In order to prevent a shortage, the European Commission has established minimum inventory levels. By February 1st, reservoirs should be at least 45% full to prevent depletion by the end of the heating season. If the winter is mild, the goal is to have storage levels at 55% by that time.
Imports of LNG into Europe have reached unprecedented heights, and new floating terminals have been established in Germany to receive the fuel. Government-backed purchases have enabled Europe to draw cargoes away from China, however, the colder weather in Asia and a potential strong economic rebound after Beijing lifted Covid-19 restrictions could make this more challenging.
China National Offshore Oil Corp.'s Energy Economics Institute has predicted that Chinese gas imports will increase by 7% in 2023 compared to the current year. The state-owned company has already begun to secure LNG supplies for the following year, which puts it in direct competition with Europe for any extra shipments. This year, China's decrease in demand was equivalent to approximately 5% of the world's total supply.
China is not the only issue that Europe is facing. Other Asian nations are also taking steps to acquire more gas. Japan, which is the leading importer of LNG in the world this year, is thinking about creating a strategic reserve and the government is looking into subsidizing purchases.
The average price of European gas futures this year has been around €135 per megawatt-hour, with a peak of €345 in July. Jamie Rush, chief European economist at Bloomberg Economics, has warned that if prices go back up to €210, import costs could reach 5% of GDP, potentially pushing the shallow recession being forecast into a deep downturn. This could lead to governments having to scale back their programs in response.
Piet Christiansen, chief strategist at Danske Bank A/S, stated that the type of assistance provided will shift from a comprehensive, immediate approach to more specific measures. He added that the amount of aid will be reduced, but it will still be available during this transition.
This year, German households may be faced with the possibility of paying double the amount for energy.
An appraisal based on suggestions from Germany's Gas Commission has been made.
Germany, which relies on cost-effective energy to manufacture items ranging from cars to chemicals, is at a disadvantage when it comes to competing with the US and China due to high energy costs. This puts pressure on Chancellor Olaf Scholz's government to continue providing economic assistance.
Isabella Weber, an economist from the University of Massachusetts Amherst and the creator of Germany's gas price break, has stated that due to the potential political and social effects of the energy cost surge and its impact on the German economy, it is essential for the German government to intervene.

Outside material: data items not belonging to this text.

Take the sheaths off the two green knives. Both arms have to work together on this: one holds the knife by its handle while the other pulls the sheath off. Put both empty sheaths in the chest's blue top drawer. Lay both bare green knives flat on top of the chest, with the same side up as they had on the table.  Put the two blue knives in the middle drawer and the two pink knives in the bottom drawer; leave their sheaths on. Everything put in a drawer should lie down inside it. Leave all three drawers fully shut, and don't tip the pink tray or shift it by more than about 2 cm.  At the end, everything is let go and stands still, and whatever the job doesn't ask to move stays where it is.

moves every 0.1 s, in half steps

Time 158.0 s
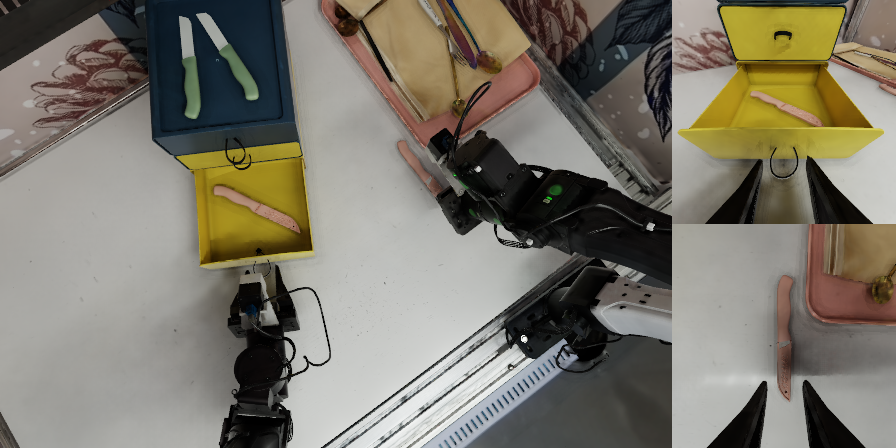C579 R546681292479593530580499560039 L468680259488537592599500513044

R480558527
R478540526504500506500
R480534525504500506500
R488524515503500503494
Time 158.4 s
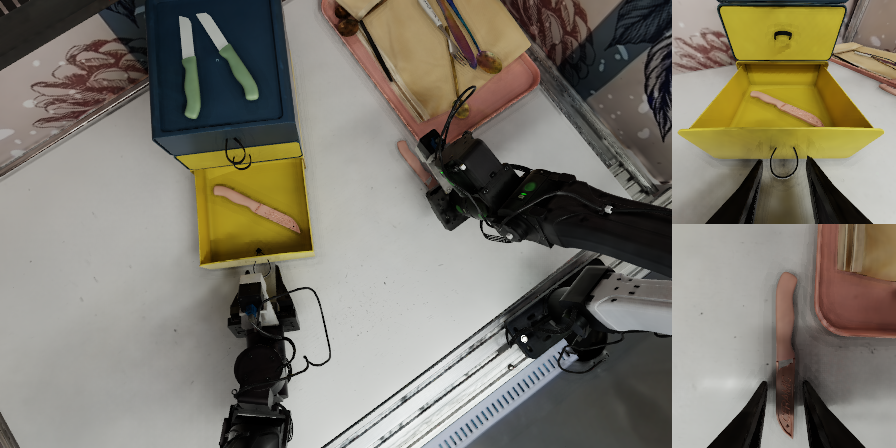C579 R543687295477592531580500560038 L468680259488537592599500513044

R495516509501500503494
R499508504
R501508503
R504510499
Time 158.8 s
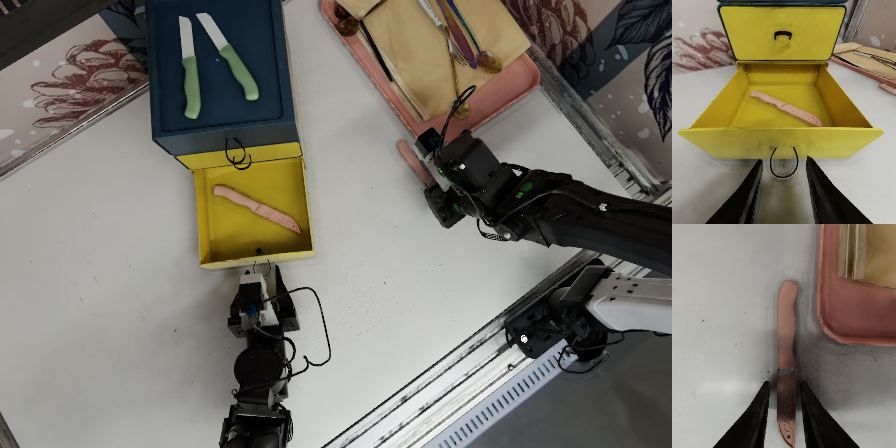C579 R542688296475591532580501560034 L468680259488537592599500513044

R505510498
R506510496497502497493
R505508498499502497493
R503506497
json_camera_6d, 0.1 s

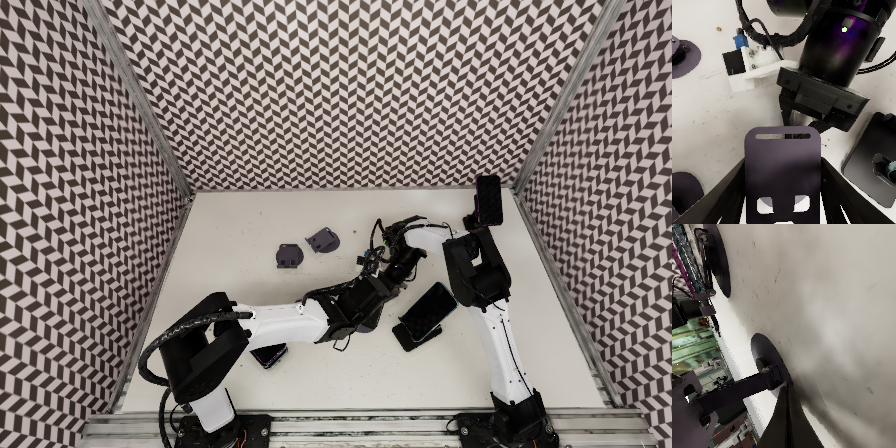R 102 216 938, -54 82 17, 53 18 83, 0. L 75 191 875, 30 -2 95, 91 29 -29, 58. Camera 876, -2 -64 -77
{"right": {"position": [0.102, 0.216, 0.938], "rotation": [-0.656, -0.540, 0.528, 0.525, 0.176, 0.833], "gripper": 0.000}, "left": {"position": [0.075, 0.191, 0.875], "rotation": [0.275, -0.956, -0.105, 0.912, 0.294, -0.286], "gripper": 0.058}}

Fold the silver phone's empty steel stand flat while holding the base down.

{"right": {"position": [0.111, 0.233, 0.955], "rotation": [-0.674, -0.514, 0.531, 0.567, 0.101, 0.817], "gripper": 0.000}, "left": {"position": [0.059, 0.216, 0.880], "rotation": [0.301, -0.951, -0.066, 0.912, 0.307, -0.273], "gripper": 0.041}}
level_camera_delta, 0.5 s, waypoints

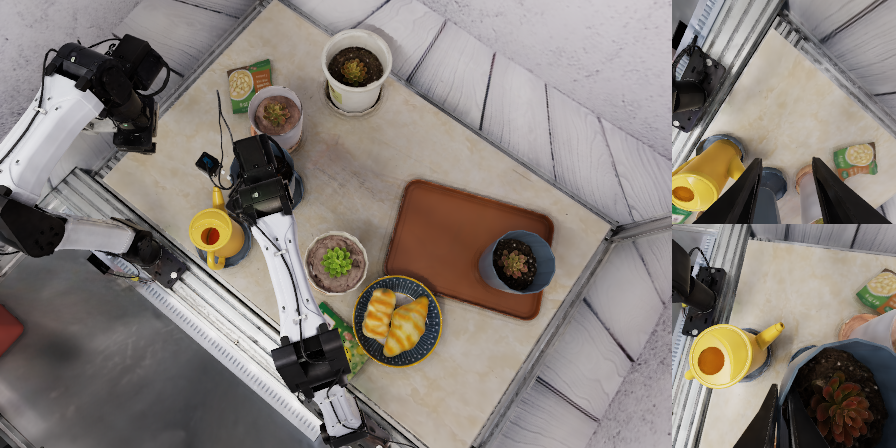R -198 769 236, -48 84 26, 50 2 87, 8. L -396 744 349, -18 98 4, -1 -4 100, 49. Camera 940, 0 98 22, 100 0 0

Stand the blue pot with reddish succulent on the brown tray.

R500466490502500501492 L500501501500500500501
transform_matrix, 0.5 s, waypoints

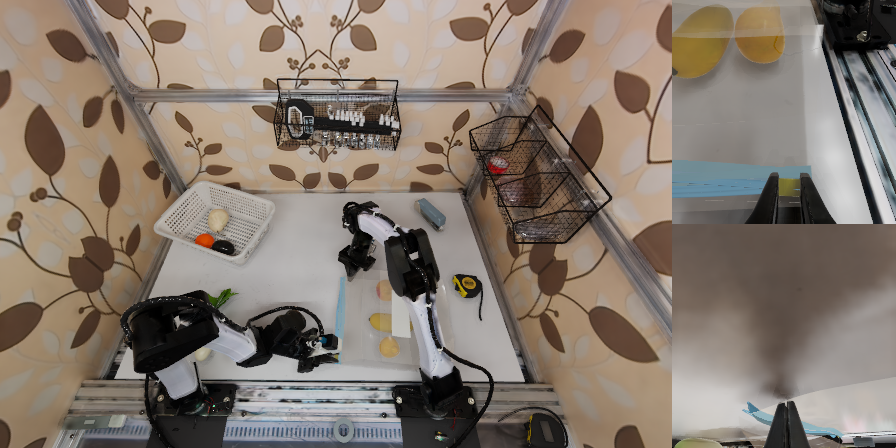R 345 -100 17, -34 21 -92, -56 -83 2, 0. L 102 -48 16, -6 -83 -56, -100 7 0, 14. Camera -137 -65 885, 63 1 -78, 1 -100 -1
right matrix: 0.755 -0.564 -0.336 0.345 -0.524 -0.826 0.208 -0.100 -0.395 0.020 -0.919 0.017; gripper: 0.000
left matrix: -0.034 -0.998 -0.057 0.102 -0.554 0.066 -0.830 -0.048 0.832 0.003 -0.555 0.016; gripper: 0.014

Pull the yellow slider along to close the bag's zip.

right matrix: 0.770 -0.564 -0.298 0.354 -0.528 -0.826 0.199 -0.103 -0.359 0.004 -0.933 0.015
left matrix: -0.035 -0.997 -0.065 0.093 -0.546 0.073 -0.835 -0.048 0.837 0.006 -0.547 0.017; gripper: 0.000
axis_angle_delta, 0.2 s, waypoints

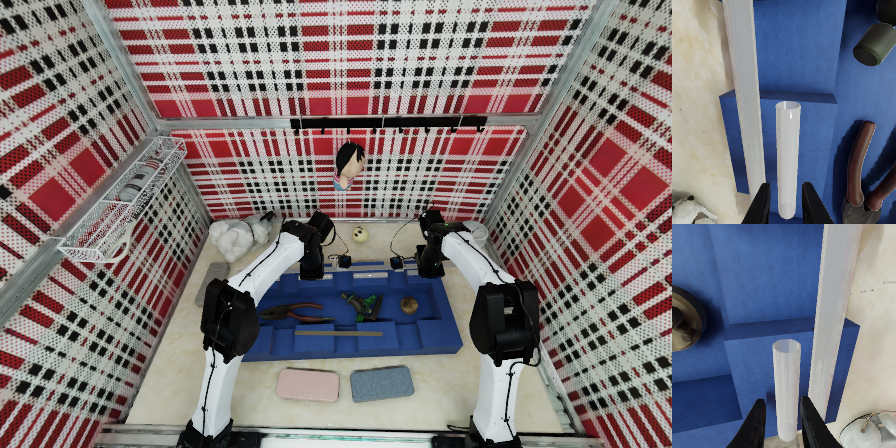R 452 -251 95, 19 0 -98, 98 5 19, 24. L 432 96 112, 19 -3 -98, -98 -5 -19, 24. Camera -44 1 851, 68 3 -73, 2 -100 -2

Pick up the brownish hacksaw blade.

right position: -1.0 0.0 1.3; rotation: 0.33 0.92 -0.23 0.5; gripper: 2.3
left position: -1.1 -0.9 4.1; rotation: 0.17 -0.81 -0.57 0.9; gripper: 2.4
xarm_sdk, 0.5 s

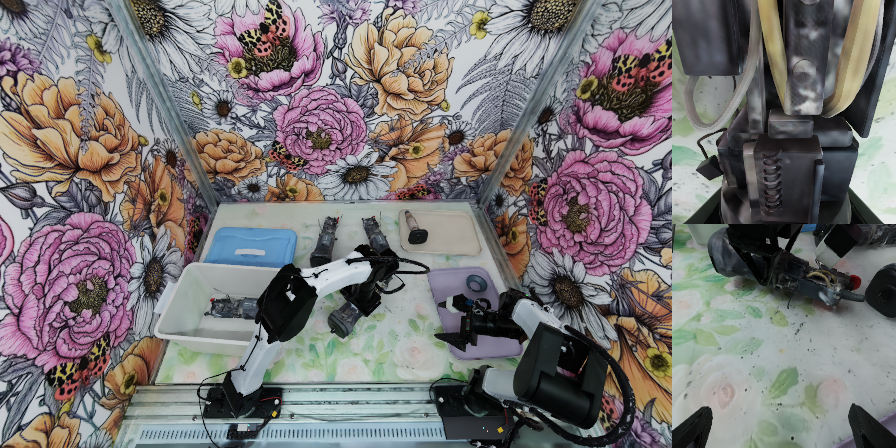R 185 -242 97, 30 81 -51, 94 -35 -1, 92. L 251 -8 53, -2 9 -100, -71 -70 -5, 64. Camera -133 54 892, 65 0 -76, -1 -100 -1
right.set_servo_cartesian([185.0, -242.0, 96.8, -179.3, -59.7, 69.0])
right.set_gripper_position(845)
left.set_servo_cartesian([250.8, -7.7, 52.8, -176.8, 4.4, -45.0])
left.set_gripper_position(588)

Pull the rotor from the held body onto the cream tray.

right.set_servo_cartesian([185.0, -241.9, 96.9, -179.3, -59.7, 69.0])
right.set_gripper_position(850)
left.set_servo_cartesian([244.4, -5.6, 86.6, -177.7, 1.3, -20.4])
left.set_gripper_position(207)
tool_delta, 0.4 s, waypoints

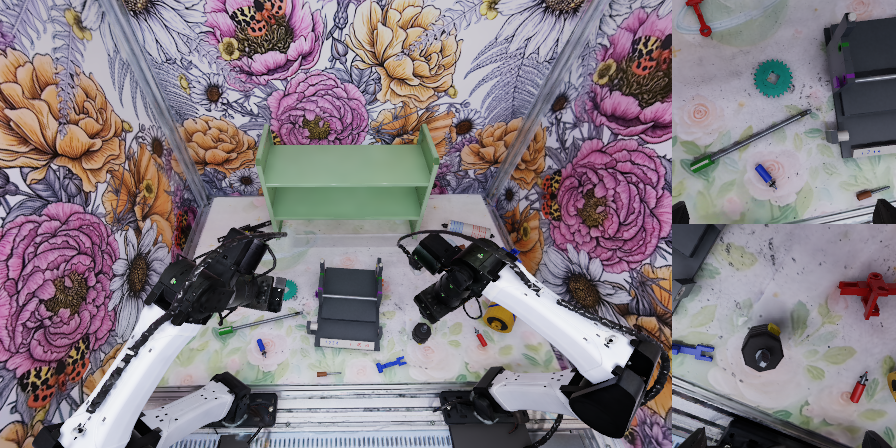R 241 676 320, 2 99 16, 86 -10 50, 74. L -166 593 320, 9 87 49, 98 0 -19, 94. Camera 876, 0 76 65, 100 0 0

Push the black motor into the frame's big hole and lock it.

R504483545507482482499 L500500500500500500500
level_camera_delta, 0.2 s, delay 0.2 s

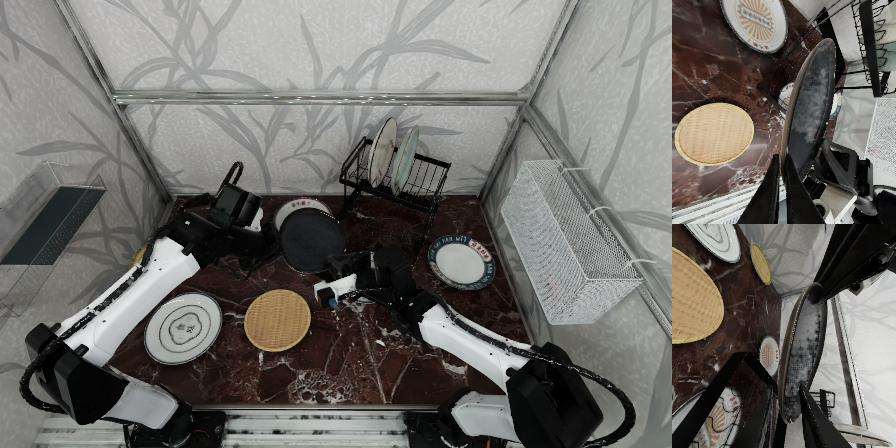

Maintaining a balance between providing energy to factories and homes in the present and investing in renewable energy sources for the future is a difficult task. Renewable energy is seen as the most viable solution to the energy crisis.
Veronika Grimm, an economic adviser to the German government, emphasized the importance of making the energy transition happen in order to overcome the crisis. She stated that a major expansion of renewable energy sources is necessary.